Помолчал, зачем-то щурясь в землю. Сын не торопил его. Из тумана показались огромные чёрные глазницы электровоза; он взревел толстым протяжным гудком. Мокрые вагоны, со скрежетом отстукивая на стыках, подкатывались к вокзалу. Наконец-то! – Лев даже выпрямился. Вытянул из ворота куртки шею. И отец тотчас изменился – повеселел, взбодрился, вскидываясь сутулыми плечами.
– Что ж, может, ты и прав. Я когда встретил её, то моментально понял, что такую женщину и ждал всю свою жизнь. Подумал: вот такая чистая, непорочная, добрая мне и нужна жена. Девушка, дева! Одно слово – святая! Сердцем чистая до святости, до сияния, – приподнялся он, покачиваясь, на носочки. – Я её берегу, на руках, можно сказать, ношу. Помру – чтоб счастлива потом была. Ей жить, детей наших поднимать. Да, ты прав: где-то в чём-то и под себя воспитывал её. Ну, а что такого? Ведь не для греховной и грязной жизни она мне нужна была. Она помогла мне выправить мою судьбу. Видишь рельсы? И судьба у меня теперь такая же ровная, правильная, крепкая. Рядышком с ней и я стал лучше, чище, здоровее физически и нравственно. Если же люди женятся и оба со временем становятся собаками друг для друга – к бесу такая жизнь.
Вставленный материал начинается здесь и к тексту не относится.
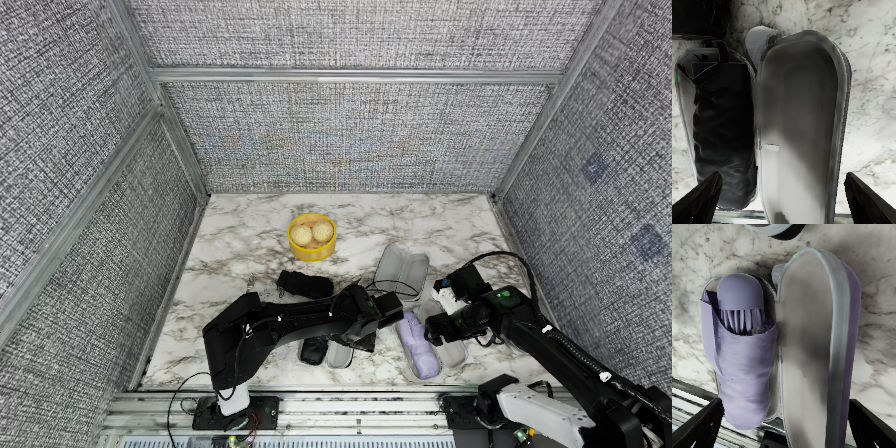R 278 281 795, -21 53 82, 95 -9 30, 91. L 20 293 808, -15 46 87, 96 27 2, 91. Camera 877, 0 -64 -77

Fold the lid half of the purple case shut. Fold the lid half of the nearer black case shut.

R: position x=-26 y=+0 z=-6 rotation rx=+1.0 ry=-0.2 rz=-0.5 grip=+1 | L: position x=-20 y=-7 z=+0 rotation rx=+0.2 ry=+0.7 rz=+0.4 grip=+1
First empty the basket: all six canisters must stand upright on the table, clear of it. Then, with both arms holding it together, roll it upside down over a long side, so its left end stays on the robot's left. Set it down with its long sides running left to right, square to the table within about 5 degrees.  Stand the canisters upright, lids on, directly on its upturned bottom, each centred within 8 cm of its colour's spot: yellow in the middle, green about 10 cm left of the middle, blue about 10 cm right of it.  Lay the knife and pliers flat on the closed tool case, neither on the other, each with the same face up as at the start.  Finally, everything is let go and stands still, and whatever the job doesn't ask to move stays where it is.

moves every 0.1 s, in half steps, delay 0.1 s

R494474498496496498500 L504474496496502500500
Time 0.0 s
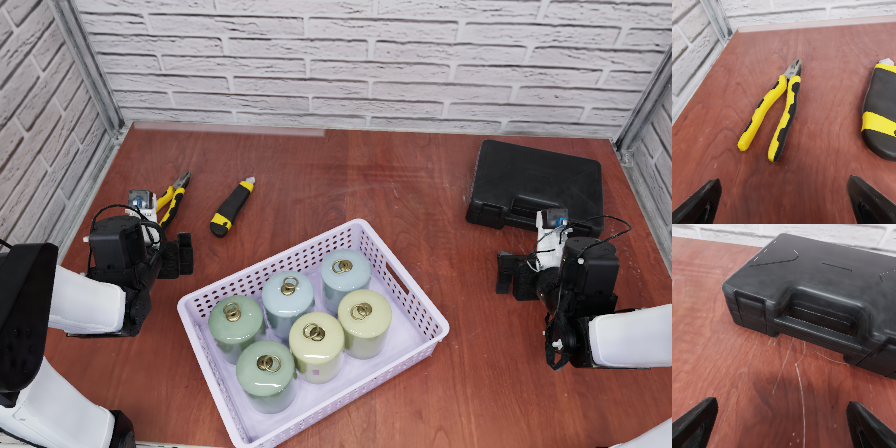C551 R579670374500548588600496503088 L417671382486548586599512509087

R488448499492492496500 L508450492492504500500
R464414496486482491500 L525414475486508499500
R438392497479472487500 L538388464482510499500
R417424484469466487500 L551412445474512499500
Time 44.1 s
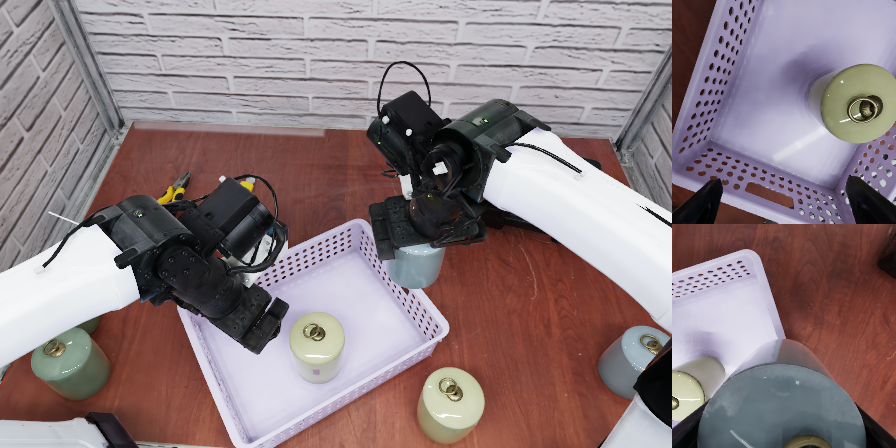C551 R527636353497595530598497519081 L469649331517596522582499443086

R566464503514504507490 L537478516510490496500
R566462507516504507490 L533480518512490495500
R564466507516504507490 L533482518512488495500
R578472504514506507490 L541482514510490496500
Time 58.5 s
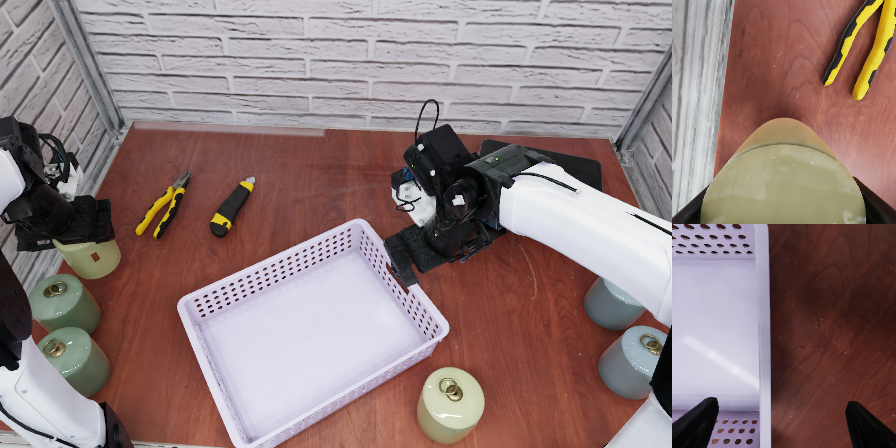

Оба помолчали, жмурясь на размазанные дождевой пылью таёжные просторы, на разливающиеся вдали ручьями рельсы. Всё сказано. Невыносимая печаль. Нужен ли был такой разговор, нужно ли было встречаться? – оба, быть может, так спрашивали или могли спрашивать себя.
Хрипло и трубно загудел, одновременно пугая и радуя Льва и отца, электровоз. Пора прощаться. Свидятся ли ещё, захотят ли встречи? Отец, своим давним манером раскачивая сына за плечи, игриво-дружески оттолкнул его от себя:
– Ну, поезжай. Пусть и тебе повезёт. Главное, не трусь, не юли по жизни, загребай обеими руками. Не жди, когда рак на горе свистнет. Сам действуй, и тебе обязательно повезёт. Как и мне, – уточнил он.